Me: Uh huh, last year, when we got the new couches
me: so what, you’re gonna be angry at me for the rest of your life
wife: no, the rest of yours
Body by burrito
There’s something mentally wrong with people who ask other parents if their baby isn’t the cutest baby they’ve ever seen
Your proctologist called. He found your head.
I’m an old soul. I know this because when my ex left me she kept saying I was “real mature” while rolling her eyes in admiration.
Pretty rude to eat a salad in front of your houseplants
I can’t lose this last 20 pounds so I’m just telling everyone that I’m pregnant now.
cw: (hanging up the phone) never get married.
me: why?
cw: that was my husband. he called to tell me about the gold panning kit he just bought on amazon.
My 7YO: (eats a triple ice cream cone, rides a pony, swims with dolphins, gets a new video game) mom, can I have this candy car?
Me: Wait til after dinner
Him: THIS IS THE WORST DAY EVER!
I always date mathematicians. That way when they ask why I’m breaking up w/them I can say DO THE MATH JERRY. Oh yeah & I always date Jerries
Doctor: you’ve got-
Me: [cigarette in mouth] lung cancer?
Doctor: nope, diabetes
Me: huh [finishes eating candy cigarette] weird
One thing that bothers me about vampire novels is that vampires are essentially just very old people. They should act like it.
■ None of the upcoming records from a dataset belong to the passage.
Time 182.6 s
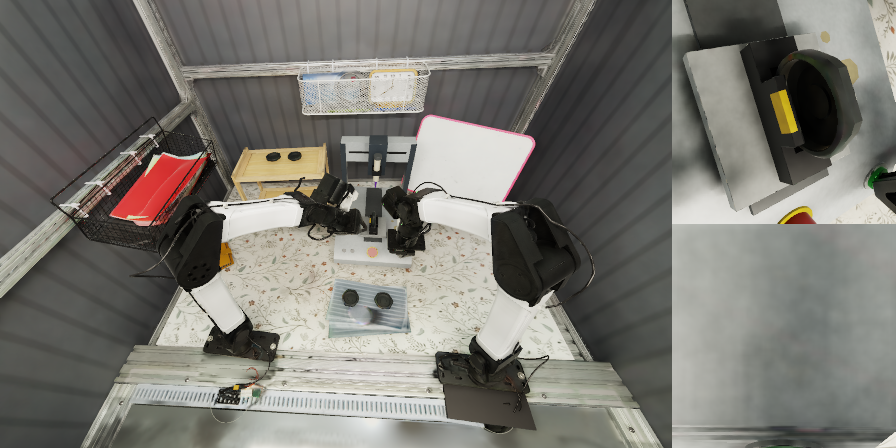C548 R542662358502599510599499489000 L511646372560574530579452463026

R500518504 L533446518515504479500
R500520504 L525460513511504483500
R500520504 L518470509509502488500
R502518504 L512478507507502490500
I want to see a sexy vampire who looks like they’re in their 20’s go on a rant about Woodrow Wilson while chewing hard candies.
Priest: Marriage lasts until death. You’re not married in heaven.
Me: Why not?
Wife: Then we’d be in hell.
VENOM: Time to meet your maker!
SPIDER-MAN: The radioactive spider?
VENOM: No, like-
SPIDER-MAN: My dad? Cuz he’s dead. Wow, ur a douche.